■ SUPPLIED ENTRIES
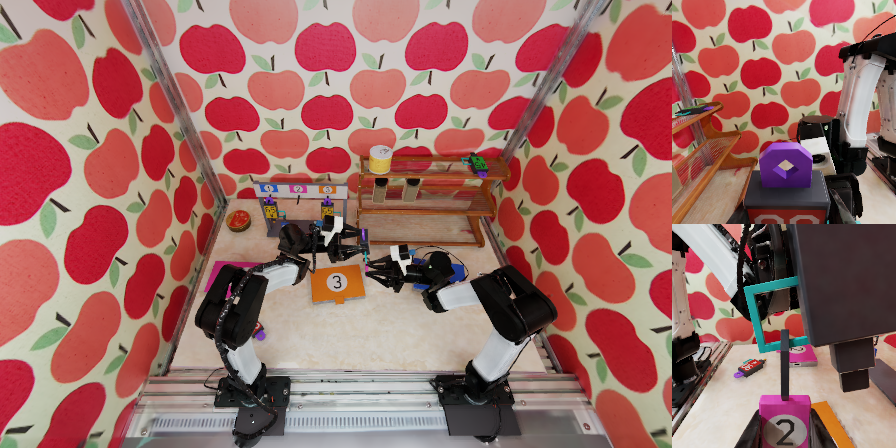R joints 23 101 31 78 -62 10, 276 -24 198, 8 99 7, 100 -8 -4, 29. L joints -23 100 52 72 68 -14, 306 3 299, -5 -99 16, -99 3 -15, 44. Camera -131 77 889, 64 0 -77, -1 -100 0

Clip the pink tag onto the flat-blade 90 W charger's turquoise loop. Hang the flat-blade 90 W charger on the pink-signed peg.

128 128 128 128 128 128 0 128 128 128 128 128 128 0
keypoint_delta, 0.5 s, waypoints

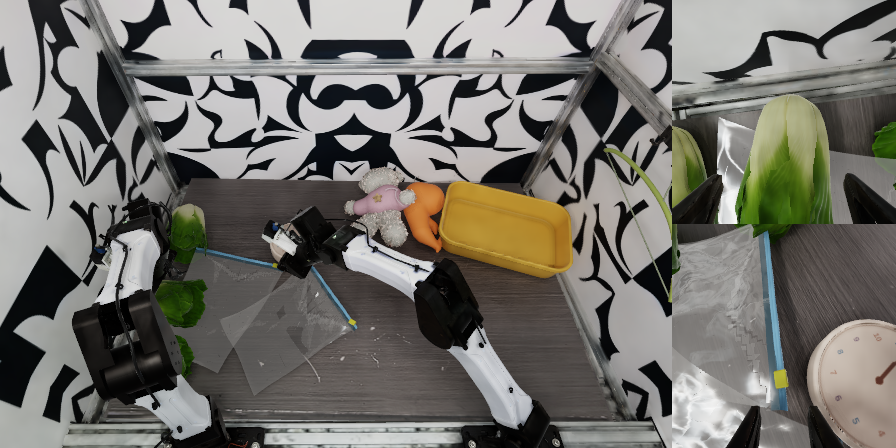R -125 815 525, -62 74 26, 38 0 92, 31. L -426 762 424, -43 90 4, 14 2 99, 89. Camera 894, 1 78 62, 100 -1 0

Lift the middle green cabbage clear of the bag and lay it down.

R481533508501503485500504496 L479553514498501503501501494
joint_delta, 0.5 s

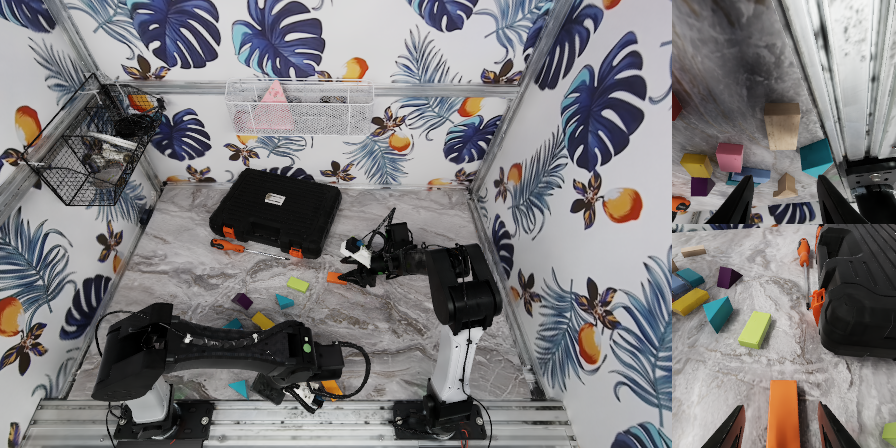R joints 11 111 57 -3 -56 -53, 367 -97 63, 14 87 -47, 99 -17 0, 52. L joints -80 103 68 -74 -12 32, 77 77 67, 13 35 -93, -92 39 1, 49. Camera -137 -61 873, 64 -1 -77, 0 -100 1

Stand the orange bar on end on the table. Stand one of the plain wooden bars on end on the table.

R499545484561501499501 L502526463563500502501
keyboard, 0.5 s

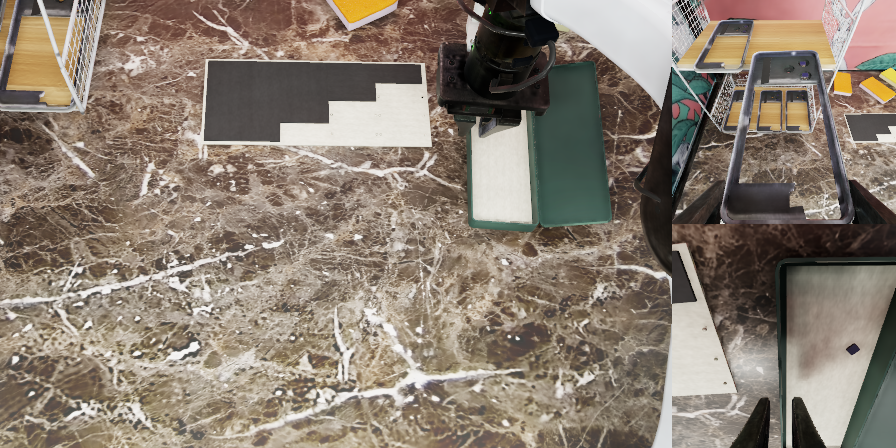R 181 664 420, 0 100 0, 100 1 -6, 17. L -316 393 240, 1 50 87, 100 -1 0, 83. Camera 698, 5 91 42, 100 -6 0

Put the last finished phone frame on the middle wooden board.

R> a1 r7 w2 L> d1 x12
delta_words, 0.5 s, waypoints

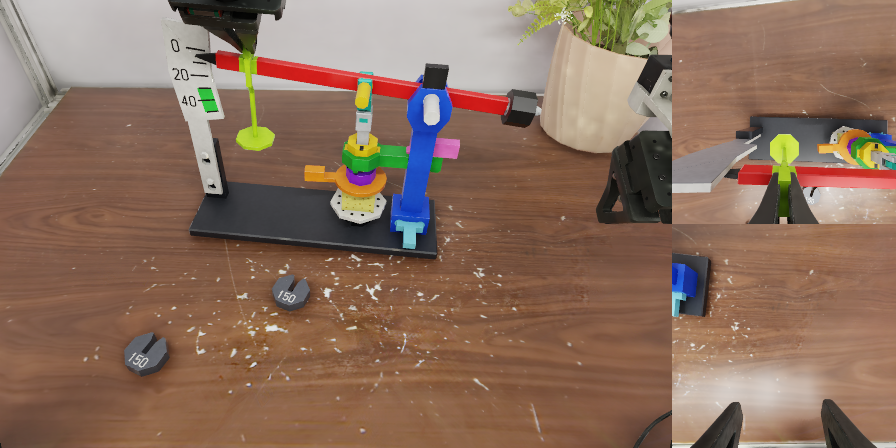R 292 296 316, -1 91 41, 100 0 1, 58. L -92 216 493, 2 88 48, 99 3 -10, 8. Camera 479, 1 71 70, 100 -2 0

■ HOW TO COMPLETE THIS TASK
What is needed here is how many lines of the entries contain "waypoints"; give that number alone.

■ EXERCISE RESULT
2